= Bob Roseveare =

British codebreaker and schoolteacher

Robert Arthur (Bob) Roseveare (23 May 1923 – 8 December 2004) was an English codebreaker at Bletchley Park during World War II and later a schoolteacher.

He was born at Repton, Derbyshire where his father, Sir Martin Roseveare, taught at Repton School. He won a scholarship to Marlborough College, Wiltshire, where he studied from 1936 to 1941.

In 1942 Roseveare and fellow Marlborough student Nigel Forward were recruited by Gordon Welchman (who also went to Marlborough College) for Hut 6 at Bletchley Park where they worked on German Air Force (Luftwaffe) Enigma messages. Roseveare started in the Watch, then moved to the Quatch, a small backroom group that decoded non-current messages. When Germany surrendered, Bob moved to the Japanese section, until August 1945.

Roseveare met his future wife in Hut 6, Ione Jay, full name Katherine Ione Jay. They married on 7 August 1947, with Derek Taunt as best man. His friend from Marlborough, Nigel Forward, Dennis Babbage and three others in Hut 6 also met their wives there.

After leaving Bletchley Park, Roseveare took up a scholarship he had won in 1941 to St John's College, Cambridge, and was awarded a degree in mathematics in 1947. In 1948 while touring South Africa and Rhodesia with a mixed Oxford and Cambridge hockey team he accepted a teaching post at Hilton College, Natal. He moved to Michaelhouse, Natal, then St Martin’s School, Johannesburg, then to a multiracial school at Waterford, Swaziland. He was licensed by the Archbishop of Cape Town as a lay reader.

He returned to England in 1965, where he taught at Epsom College, then (1970–1983) at Uppingham School, Rutland, becoming the head of the Mathematics department in 1980. After retiring in 1983 he taught at the Haberdashers’ Monmouth School for Girls for a year.

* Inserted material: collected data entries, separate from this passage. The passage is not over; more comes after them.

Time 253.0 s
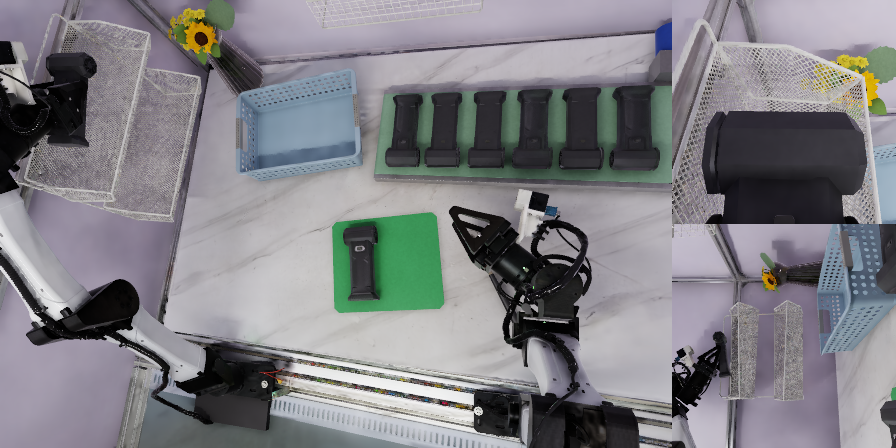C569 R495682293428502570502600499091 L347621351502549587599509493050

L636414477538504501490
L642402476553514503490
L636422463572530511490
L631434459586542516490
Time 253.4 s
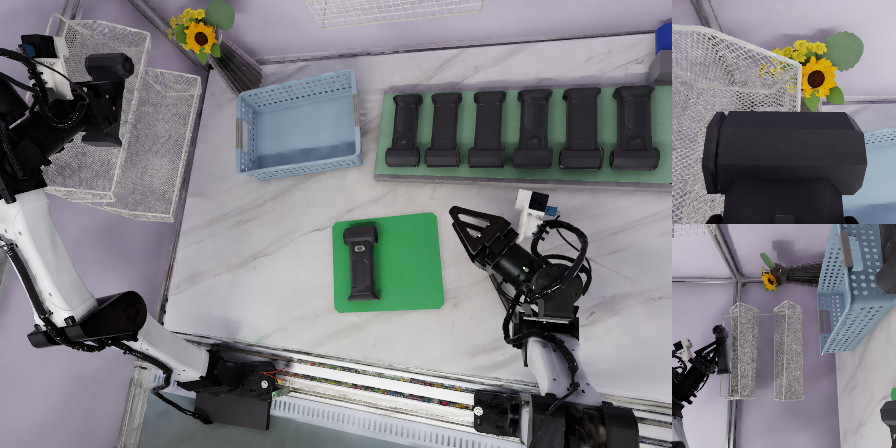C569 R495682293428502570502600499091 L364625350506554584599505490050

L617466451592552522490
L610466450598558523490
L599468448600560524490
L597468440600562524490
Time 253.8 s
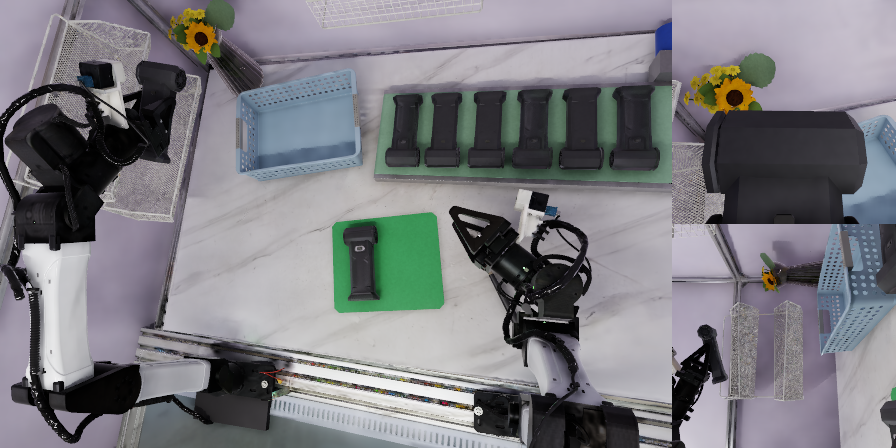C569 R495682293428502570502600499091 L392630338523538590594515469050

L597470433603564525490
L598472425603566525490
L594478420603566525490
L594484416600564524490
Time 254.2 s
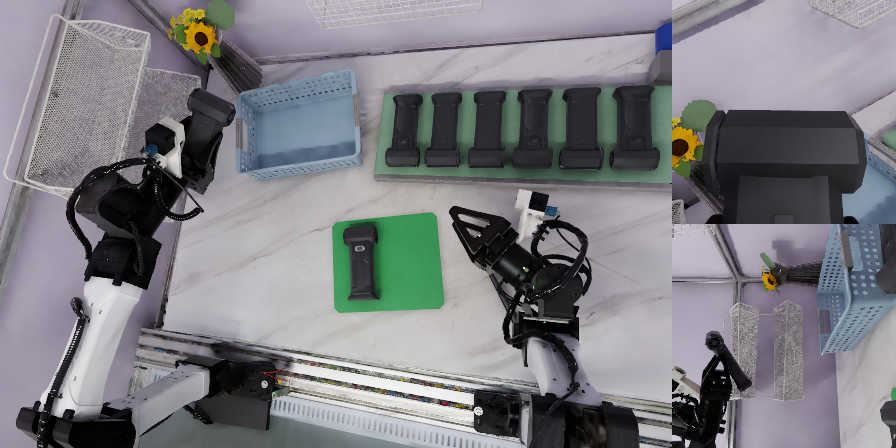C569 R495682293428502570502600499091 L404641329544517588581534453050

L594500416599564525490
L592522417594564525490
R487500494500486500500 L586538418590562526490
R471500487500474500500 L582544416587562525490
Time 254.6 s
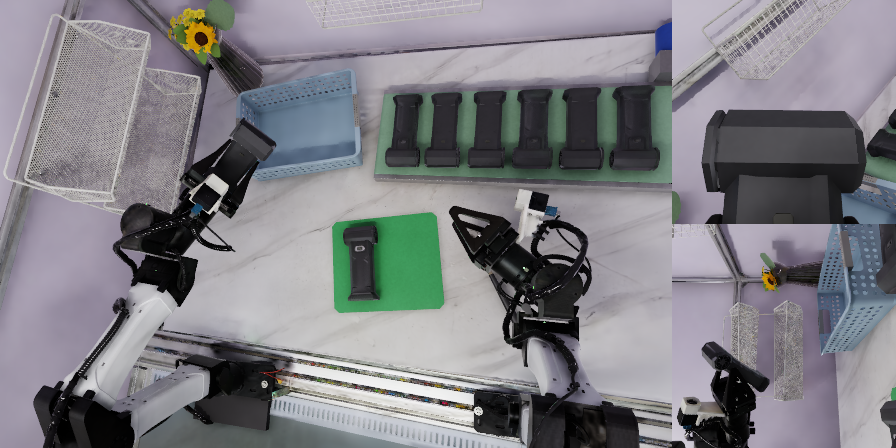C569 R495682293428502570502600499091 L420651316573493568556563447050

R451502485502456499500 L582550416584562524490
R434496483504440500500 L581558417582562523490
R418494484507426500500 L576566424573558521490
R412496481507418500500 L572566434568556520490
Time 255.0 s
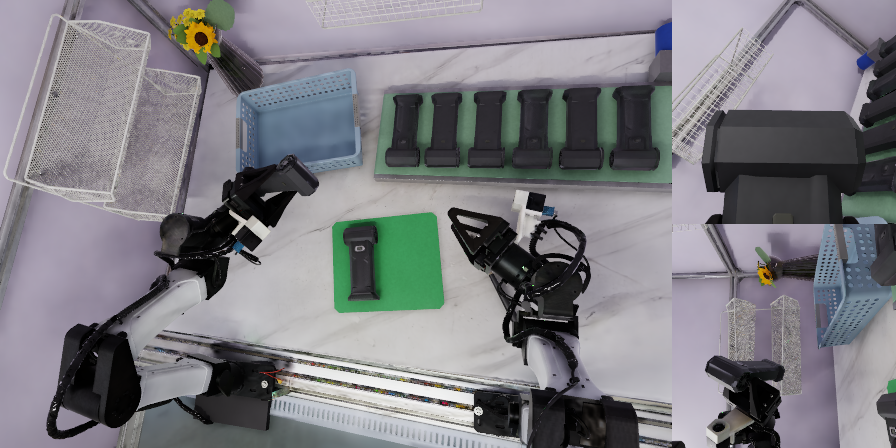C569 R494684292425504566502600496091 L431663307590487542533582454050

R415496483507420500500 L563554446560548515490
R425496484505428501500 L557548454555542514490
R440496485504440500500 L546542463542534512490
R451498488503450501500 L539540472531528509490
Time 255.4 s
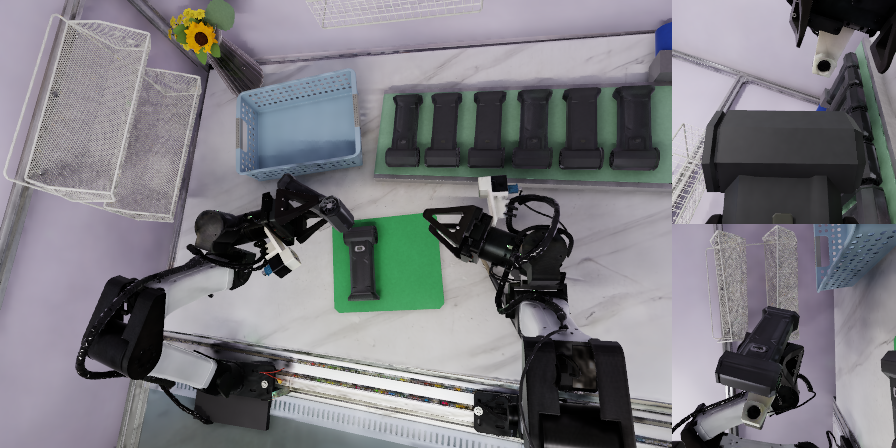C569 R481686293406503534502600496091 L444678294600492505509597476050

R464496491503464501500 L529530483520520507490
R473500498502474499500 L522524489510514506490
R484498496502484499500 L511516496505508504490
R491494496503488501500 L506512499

He was keen on the operas of Gilbert and Sullivan, and on the history of the Rosevear (also spelled Roseveare or Rosevere) family from Cornwall, England, starting about AD 1500 in the hamlet of Rescorla near Luxulyan. Between 1985 and 1990 Bob published seven booklets on the Roseveare family, which have been updated and reissued as one book, with information on 14,779 descendants throughout the world. His sister Helen Roseveare was a medical missionary in the Congo for 20 years.

He died aged 81 at Uppingham on 8 December 2004.